Wednesday, March 13, 2013

Try It Tuesday...

Try it Tuesday went down with Art Smith's Unfried Chicken.
Art Smith is the executive chef of LYFE Kitchen restaurants and my mom pulled out the recipe from a magazine when she was here a few weeks ago.

Here's a pic of this spicy little dish

Warning: this chicken is SPICY. I followed the directions to a T and all of our mouths were on fire! I like spicy and it was too much for me. If you need to open your sinuses make this as the recipe calls. If you want to enjoy healthy unfried chicken the traditional way, lessen the amount of the black and cayenne pepper.
This is a great dish to make ahead during the day.
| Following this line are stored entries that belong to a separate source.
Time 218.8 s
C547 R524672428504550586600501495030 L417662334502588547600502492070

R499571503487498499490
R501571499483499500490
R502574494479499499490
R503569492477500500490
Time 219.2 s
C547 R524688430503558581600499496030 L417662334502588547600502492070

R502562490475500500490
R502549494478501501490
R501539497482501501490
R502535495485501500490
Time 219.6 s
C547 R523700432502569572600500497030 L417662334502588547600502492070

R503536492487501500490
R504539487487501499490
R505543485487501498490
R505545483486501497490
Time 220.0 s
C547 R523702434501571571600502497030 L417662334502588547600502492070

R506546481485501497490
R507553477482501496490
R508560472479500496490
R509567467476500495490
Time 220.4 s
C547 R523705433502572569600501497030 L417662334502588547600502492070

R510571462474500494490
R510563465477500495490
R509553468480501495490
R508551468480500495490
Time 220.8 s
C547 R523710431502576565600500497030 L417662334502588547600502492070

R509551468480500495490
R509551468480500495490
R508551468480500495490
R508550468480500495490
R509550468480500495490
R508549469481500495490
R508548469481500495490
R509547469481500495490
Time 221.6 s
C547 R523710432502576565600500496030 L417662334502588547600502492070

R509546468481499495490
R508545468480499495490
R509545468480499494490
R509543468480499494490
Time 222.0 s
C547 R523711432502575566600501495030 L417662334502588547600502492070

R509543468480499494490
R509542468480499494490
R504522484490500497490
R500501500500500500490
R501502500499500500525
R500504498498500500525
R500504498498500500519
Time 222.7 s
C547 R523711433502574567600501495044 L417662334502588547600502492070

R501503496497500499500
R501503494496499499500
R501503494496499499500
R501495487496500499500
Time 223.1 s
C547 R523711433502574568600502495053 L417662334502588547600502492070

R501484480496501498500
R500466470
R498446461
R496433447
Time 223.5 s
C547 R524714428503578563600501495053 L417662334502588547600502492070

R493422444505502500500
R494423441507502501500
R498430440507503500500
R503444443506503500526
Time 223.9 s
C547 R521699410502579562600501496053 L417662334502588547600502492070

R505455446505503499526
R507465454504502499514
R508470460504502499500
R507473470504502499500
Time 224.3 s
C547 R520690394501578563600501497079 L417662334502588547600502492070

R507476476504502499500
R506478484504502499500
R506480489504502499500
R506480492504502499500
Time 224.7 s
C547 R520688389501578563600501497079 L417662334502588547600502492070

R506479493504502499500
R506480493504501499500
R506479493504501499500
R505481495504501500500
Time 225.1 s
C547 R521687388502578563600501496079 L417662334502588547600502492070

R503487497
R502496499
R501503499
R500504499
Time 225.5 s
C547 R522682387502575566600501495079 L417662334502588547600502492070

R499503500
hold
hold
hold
I marinated the chicken in the afternoon and also combined the bread crumb mixture ahead as well. When dinner time rolled around I just shake and baked!

Here we go:
Southern Oven Unfried Chicken
Serves 4-6

1 c buttermilk
1 tbsp. hot sauce
4 skinless, boneless chicken breasts
1 1/2 cups whole wheat or regular panko break crumbs
3 tbsp. Parmesan cheese
1 1/2 tsp. onion powder
1 1/2 garlic powder
2 tsp black pepper
1 tsp cayenne pepper
1 tsp paprika
olive oil spray

Preheat oven to 400 degrees
In a bowl, combine buttermilk and hot sauce. Add chicken and allow it to marinate in the fridge for at least an hour.
Combine the dry ingredients in a self-sealing, gallon size plastic bag.
Remove chicken from marinade and place in bag. Shake well until chicken is evenly coated. Lay chicken on a lightly oiled baking sheet and chill uncovered for 30 minutes. Lightly coat with spray oil.
Bake 15-20 minutes, turn over and bake 15-20 minutes more or until done!

Super easy, healthy and great for busy nights!

1 comment:

  1. Sounds good - but I'm with you, way too spicy! What really caught my eye was your mac n' cheese. We never eat it but the kids asked for it out of the blue so it's on the menu for tomorrow. Looking forward to it!